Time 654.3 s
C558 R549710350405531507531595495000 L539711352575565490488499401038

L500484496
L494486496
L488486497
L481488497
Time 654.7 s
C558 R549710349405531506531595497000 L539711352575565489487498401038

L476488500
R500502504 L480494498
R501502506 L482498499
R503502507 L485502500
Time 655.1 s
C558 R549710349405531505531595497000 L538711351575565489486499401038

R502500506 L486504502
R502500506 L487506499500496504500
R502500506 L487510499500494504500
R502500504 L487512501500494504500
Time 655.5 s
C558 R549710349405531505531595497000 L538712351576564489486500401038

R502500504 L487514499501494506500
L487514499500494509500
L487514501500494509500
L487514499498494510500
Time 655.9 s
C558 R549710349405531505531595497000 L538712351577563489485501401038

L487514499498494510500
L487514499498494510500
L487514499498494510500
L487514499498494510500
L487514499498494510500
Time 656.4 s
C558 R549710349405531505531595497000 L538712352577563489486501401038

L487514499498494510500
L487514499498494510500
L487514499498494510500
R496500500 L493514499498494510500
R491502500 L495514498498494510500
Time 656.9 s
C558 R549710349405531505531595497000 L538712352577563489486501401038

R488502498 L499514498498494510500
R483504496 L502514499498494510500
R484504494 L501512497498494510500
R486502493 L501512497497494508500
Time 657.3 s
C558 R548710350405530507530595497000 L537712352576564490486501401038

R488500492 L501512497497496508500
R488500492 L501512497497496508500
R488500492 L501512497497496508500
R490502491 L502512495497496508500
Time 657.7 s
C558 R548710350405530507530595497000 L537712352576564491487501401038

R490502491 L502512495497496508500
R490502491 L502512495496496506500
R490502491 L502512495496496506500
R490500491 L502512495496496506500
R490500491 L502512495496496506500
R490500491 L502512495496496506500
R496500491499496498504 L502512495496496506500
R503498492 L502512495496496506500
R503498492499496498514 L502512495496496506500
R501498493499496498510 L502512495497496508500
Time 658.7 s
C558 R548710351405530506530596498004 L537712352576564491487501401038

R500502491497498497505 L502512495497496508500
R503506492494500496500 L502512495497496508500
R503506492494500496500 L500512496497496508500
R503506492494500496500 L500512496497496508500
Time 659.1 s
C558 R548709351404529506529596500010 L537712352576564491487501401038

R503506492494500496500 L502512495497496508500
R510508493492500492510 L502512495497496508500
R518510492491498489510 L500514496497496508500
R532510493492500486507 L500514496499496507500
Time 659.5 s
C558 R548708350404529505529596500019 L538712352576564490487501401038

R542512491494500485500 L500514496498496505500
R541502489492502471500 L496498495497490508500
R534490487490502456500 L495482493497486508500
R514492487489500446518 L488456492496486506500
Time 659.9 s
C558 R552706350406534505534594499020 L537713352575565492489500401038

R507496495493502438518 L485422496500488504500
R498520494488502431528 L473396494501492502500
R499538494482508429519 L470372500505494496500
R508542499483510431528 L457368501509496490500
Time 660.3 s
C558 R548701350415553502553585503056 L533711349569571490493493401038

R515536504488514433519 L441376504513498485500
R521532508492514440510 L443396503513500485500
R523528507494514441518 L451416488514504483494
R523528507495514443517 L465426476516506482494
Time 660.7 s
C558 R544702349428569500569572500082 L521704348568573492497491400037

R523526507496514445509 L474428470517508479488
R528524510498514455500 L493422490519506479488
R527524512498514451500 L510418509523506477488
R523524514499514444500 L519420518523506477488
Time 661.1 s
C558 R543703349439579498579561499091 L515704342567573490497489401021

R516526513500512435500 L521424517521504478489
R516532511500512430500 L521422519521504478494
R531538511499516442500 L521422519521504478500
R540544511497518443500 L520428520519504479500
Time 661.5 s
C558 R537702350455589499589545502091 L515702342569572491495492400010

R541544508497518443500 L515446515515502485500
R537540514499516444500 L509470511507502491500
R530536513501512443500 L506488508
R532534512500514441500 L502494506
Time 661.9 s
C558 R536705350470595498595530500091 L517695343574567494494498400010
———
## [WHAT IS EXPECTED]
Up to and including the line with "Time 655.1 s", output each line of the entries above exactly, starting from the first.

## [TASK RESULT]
Time 654.3 s
C558 R549710350405531507531595495000 L539711352575565490488499401038

L500484496
L494486496
L488486497
L481488497
Time 654.7 s
C558 R549710349405531506531595497000 L539711352575565489487498401038

L476488500
R500502504 L480494498
R501502506 L482498499
R503502507 L485502500
Time 655.1 s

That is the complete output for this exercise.